WASHINGTON – The public is critical of both Republicans and Democrats in Congress for failing to resolve such issues as the national debt while rejecting the sacrifices that may be needed to fix it.

According to a Bloomberg National Poll, Republicans in Congress have an unfavorable rating of 51 percent, and Democrats are only in slightly better shape, with 49 percent of poll respondents viewing them unfavorably.

“Congress hasn’t been able to do anything except name post offices over the past two years,” said Steve Crews, a 29-year-old writer and independent voter from Long Beach, Calif.

With Congress recessing until after the Nov. 6 election, lawmakers left a pile of unresolved issues. Chief among them is a debt-reduction agreement that would address the expiring 2001 and 2003 tax cuts and $1.2 trillion in automatic spending reductions set to begin in January. The deficit is projected this year to reach $1.1 trillion, which would make it the fourth consecutive year the government has huge shortfalls.

The deficit, while important, is second to unemployment and jobs as the most important issue facing the country right now, according to the public’s response in the poll.

“One of their purposes is to take care of our bills, and they somehow thought it was OK to just continue to spend,” said Cedric Puckett, a 43-year-old retired Navy veteran from New Port Richey, Fla.

Even with the public’s frustration with Congress’s inability to address the national debt, there’s little appetite for the type of tax-and-spend measures budget experts say would be necessary to balance the nation’s long-term fiscal demands.

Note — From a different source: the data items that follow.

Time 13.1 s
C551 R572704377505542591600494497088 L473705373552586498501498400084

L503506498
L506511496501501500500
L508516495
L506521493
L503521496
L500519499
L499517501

Fifty-four percent aren’t willing to cap Medicare benefits and raise the eligibility age to 67, and 52 percent don’t want to reduce the cost-of-living adjustment for Social Security recipients.

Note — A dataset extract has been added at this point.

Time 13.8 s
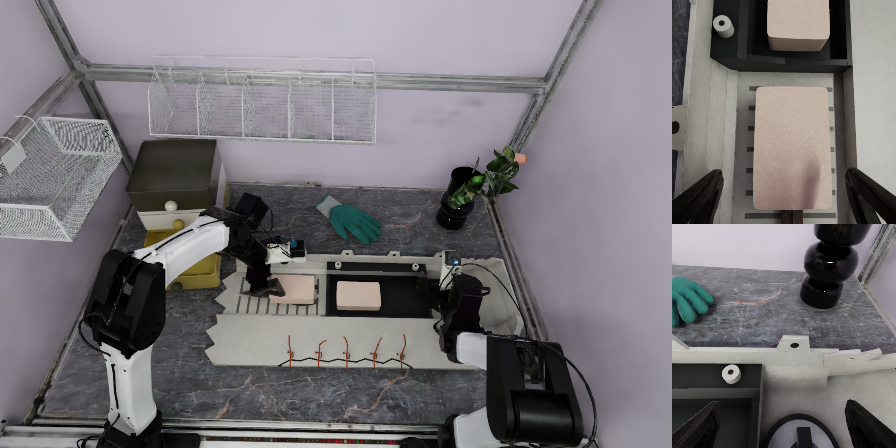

Martha Verrill, a 78-year-old retired education worker from West Minot, Maine, said the wealthy should be taxed at a higher rate as opposed to middle- and lower-income Americans, who also risk losing vital Social Security and Medicare benefits.

“I just don’t think they’re paying their fair share,” said Verrill, who said she’s an independent voter. “If they cut my Social Security, the way everything else is going up, I would have to give up my home,” she said. “I’m not one for politics, but when they start knocking on the door of my existence, I perk my ears up.”